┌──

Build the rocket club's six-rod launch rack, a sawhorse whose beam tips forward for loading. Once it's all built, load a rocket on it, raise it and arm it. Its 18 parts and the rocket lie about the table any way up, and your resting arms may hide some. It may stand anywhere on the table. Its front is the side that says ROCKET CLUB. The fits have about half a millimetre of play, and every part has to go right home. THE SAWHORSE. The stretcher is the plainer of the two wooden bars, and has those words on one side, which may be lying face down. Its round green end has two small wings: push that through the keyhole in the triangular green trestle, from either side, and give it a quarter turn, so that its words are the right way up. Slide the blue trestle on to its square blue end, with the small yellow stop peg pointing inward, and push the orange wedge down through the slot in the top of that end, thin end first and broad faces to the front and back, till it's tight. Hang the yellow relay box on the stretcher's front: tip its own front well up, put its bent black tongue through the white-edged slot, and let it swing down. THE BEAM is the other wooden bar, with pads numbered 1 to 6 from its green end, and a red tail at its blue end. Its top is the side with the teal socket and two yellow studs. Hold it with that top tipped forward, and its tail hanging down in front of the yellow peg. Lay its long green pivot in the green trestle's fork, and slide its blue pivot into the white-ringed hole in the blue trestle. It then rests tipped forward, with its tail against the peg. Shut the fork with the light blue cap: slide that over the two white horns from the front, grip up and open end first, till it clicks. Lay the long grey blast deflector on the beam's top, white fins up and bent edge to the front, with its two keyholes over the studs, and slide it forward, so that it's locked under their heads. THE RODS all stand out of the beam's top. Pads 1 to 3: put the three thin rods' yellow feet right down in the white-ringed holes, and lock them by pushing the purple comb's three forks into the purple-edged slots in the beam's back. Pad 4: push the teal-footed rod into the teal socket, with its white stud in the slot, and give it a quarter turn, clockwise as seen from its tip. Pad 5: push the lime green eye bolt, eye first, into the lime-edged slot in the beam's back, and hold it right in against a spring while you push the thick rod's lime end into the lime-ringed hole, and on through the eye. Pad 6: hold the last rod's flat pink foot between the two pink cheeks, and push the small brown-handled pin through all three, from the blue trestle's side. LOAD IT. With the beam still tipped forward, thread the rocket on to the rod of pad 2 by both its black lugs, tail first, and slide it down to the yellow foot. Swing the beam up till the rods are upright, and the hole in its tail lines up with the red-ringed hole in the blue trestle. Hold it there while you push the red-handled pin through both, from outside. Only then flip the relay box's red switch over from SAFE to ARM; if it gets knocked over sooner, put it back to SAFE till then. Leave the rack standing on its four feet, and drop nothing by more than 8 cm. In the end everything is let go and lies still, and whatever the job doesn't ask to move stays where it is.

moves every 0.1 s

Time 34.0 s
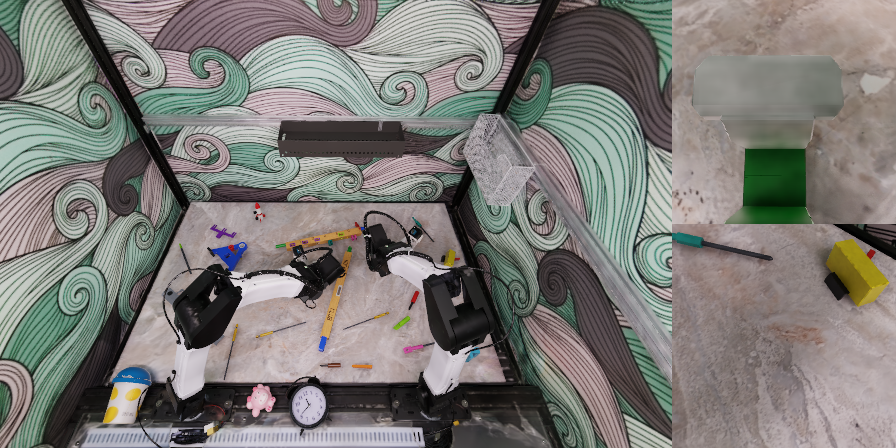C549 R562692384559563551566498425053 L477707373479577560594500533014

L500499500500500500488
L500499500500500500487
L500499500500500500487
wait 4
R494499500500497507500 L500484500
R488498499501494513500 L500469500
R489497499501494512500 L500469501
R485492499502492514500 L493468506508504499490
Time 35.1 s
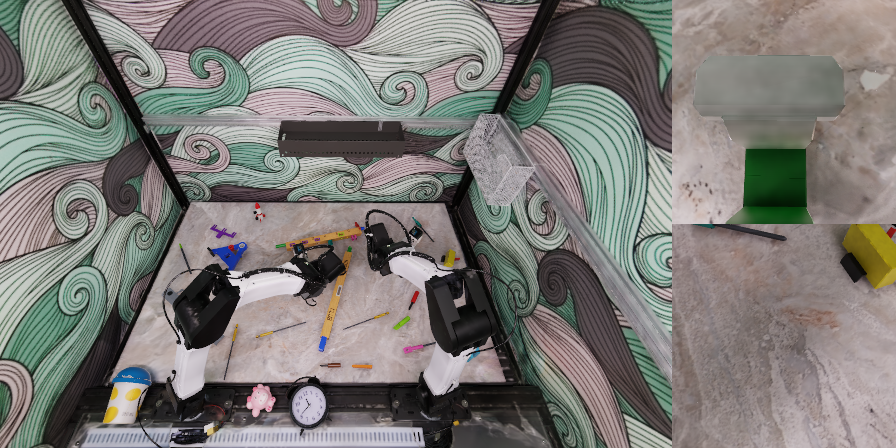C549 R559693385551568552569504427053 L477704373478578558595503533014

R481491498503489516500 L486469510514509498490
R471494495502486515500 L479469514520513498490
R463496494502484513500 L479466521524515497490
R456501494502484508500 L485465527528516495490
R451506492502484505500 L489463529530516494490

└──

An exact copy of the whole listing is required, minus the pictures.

Build the rocket club's six-rod launch rack, a sawhorse whose beam tips forward for loading. Once it's all built, load a rocket on it, raise it and arm it. Its 18 parts and the rocket lie about the table any way up, and your resting arms may hide some. It may stand anywhere on the table. Its front is the side that says ROCKET CLUB. The fits have about half a millimetre of play, and every part has to go right home. THE SAWHORSE. The stretcher is the plainer of the two wooden bars, and has those words on one side, which may be lying face down. Its round green end has two small wings: push that through the keyhole in the triangular green trestle, from either side, and give it a quarter turn, so that its words are the right way up. Slide the blue trestle on to its square blue end, with the small yellow stop peg pointing inward, and push the orange wedge down through the slot in the top of that end, thin end first and broad faces to the front and back, till it's tight. Hang the yellow relay box on the stretcher's front: tip its own front well up, put its bent black tongue through the white-edged slot, and let it swing down. THE BEAM is the other wooden bar, with pads numbered 1 to 6 from its green end, and a red tail at its blue end. Its top is the side with the teal socket and two yellow studs. Hold it with that top tipped forward, and its tail hanging down in front of the yellow peg. Lay its long green pivot in the green trestle's fork, and slide its blue pivot into the white-ringed hole in the blue trestle. It then rests tipped forward, with its tail against the peg. Shut the fork with the light blue cap: slide that over the two white horns from the front, grip up and open end first, till it clicks. Lay the long grey blast deflector on the beam's top, white fins up and bent edge to the front, with its two keyholes over the studs, and slide it forward, so that it's locked under their heads. THE RODS all stand out of the beam's top. Pads 1 to 3: put the three thin rods' yellow feet right down in the white-ringed holes, and lock them by pushing the purple comb's three forks into the purple-edged slots in the beam's back. Pad 4: push the teal-footed rod into the teal socket, with its white stud in the slot, and give it a quarter turn, clockwise as seen from its tip. Pad 5: push the lime green eye bolt, eye first, into the lime-edged slot in the beam's back, and hold it right in against a spring while you push the thick rod's lime end into the lime-ringed hole, and on through the eye. Pad 6: hold the last rod's flat pink foot between the two pink cheeks, and push the small brown-handled pin through all three, from the blue trestle's side. LOAD IT. With the beam still tipped forward, thread the rocket on to the rod of pad 2 by both its black lugs, tail first, and slide it down to the yellow foot. Swing the beam up till the rods are upright, and the hole in its tail lines up with the red-ringed hole in the blue trestle. Hold it there while you push the red-handled pin through both, from outside. Only then flip the relay box's red switch over from SAFE to ARM; if it gets knocked over sooner, put it back to SAFE till then. Leave the rack standing on its four feet, and drop nothing by more than 8 cm. In the end everything is let go and lies still, and whatever the job doesn't ask to move stays where it is.

moves every 0.1 s

Time 34.0 s
C549 R562692384559563551566498425053 L477707373479577560594500533014

L500499500500500500488
L500499500500500500487
L500499500500500500487
wait 4
R494499500500497507500 L500484500
R488498499501494513500 L500469500
R489497499501494512500 L500469501
R485492499502492514500 L493468506508504499490
Time 35.1 s
C549 R559693385551568552569504427053 L477704373478578558595503533014

R481491498503489516500 L486469510514509498490
R471494495502486515500 L479469514520513498490
R463496494502484513500 L479466521524515497490
R456501494502484508500 L485465527528516495490
R451506492502484505500 L489463529530516494490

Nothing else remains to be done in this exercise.